(Other Side) 炎雷の天使の懲罰 Case:美樹&咲月
炎を纏う巨躯の魔神。
その周囲の物質は、魔神、否、智天使という天使の階級を統べる天使長が発する熱量で蒸発してゆく。
その煉獄地獄とも形容すべき場には、三人の男女がいる。
皆が戦慄の表情でその智天使長、ケルビエムと対峙する。
「京馬君に逃げられた……そして目の前にはあの智天使長。そろそろ私も潮時かね」
「おいおい、諦めんなよ。また、こいつを殺してからあの餓鬼を奪い返せば良いじゃねえか」
嘆息する夢子に、新島は意気揚々と告げる。
「正直、新島でもあいつに勝てる見込みはないよ! 隙が出来たら、逃げよう!」
余裕の笑みを見せる新島に、ミシュリーヌが叫ぶ。
「逃げる? 残念だが、私に傷を付かせた悪魔の子を逃がすわけにはいかない。そのような不穏分子は一刻も早く排除すべきだ」
告げ、智天使長ケルビエムは再び周囲に弾けるような大爆発と雷撃を発生させる。
「効かねーってんだよ!」
新島は、周囲に『アビスの法則』の重力を展開し、ケルビエムの攻撃を上空と地面に逸らせる。
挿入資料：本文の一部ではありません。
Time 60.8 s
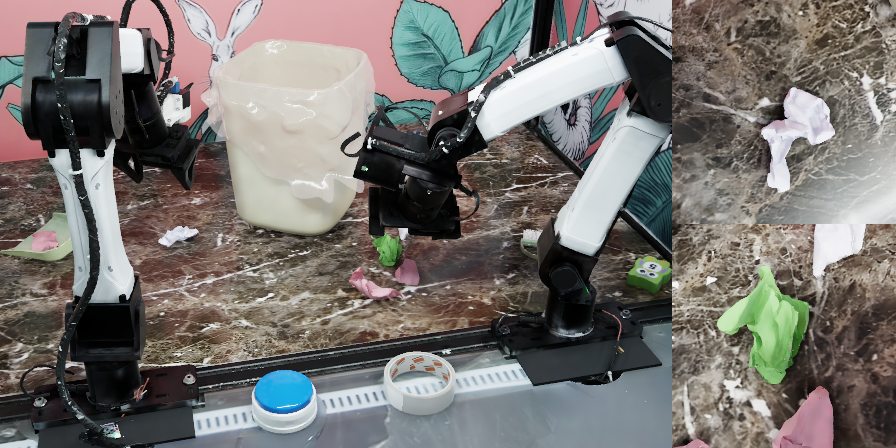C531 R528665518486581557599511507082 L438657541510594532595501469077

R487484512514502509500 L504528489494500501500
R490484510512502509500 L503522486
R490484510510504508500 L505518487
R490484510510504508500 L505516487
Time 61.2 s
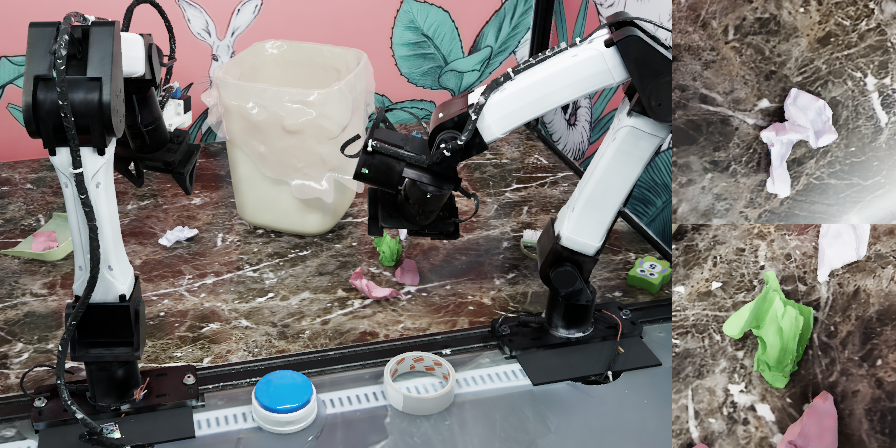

「ベヘモスめ……! 何故、こんな醜悪な存在に深く根付く!」
ケルビエムは、忌々しく呟き、新島の背丈の二倍以上の刀身を誇る大剣を振るう。
「ベヘモス! お前の使い方、分かってきたぜ!」
新島は手に握りしめる棒を頭上で回し、地を蹴る。
『重力』を纏った新島の棒の一撃は、ケルビエムの炎雷を纏う大剣を軽々と弾く。
さらに横薙ぎに棒を振るう。
「ぐ……!」
ケルビエムは、瞬時にもう片方に握りしめた大盾でその一撃を受ける。
「固ってえなあ、その盾! 『忍者走法』!」
新島は、その盾に完全に一撃を防がれた事を察知し、眼前に重力の揺らぎを発生させる。
その歪みから生じた不規則な減速、加速、そして進行方向は、ケルビエムを翻弄し、一瞬で間を詰める。
「これで、どうだ!?」
新島は、突きの動作から瞬時に払いへと軌道を変える。
狙うは、ケルビエムの足。
「舐めるなよ!」
途端、新島の目の前で爆発が生じる。
ケルビエムはその爆発の瞬間に地から足を離し、跳躍。
その巨体とは似つかわしくない俊敏な動作で、新島の背後に回り、横薙ぎに大剣を払う。
新島との距離はその剣先からは遠い。
しかし、振るう動作と共に発した地を喰らう様に抉ってゆく炎雷の衝撃波が新島を襲う。
「んなもの、『すごいバリヤー』で……」
新島は構わず、その一撃の受けに入る。
「貴様の様な、脆弱な精神力では防げんぞっ!」
「な、うぐ、うあああああぁぁぁぁっ!?」
「「新島っ!」」
ミシュリーヌと夢子は叫ぶ。
ケルビエムの放った衝撃波は、新島の重力によるバリヤーを意に介せず、直撃する。
「ふふ、油断したな。私は、崇高な智天使長だ。単純な破壊力を特化した天使の長の一人なのだ。貴様の様な陳腐な精神力では、私の本気を出した一撃に抗う事は不可能」
途端、言葉を発したケルビエムに大量の槍が投げつけられる。
しかし、その槍は燃え盛るケルビエムの体表に至る前に、瞬時に焼け切られる。
「愚かな」
振り返り、ケルビエムは自身を攻撃した対象を確認する。
そこには、複数の投擲機とその操縦者である鎧の兵士が複数。
「やっぱり、この程度ではダメージは与えられないのね」
その兵士達の後ろ中央、ミシュリーヌは苦笑して呟く。
ケルビエムはまた炎雷の衝撃波を兵士達に放つ。
即刻、ミシュリーヌは夢子を掲げて、その場から離れるために跳躍。
兵士達は衝撃波に呑まれ、一瞬で消滅する。
「やるしかない、か」
ミシュリーヌは地に着地し、夢子を下ろす。
「無茶するんじゃないよ、ミシュリーヌ」
「ええ、とりあえず時間稼ぎね。尤も、誰も援護が来なかったら無駄なのだけど」
ミシュリーヌは、そう言って右手に大槍を発現させる。
「『剛腕の小手』」
同時、茶色の魔法陣を発現させ、ミシュリーヌは右腕に膨れ上がった様なぶ厚い小手を纏わせる。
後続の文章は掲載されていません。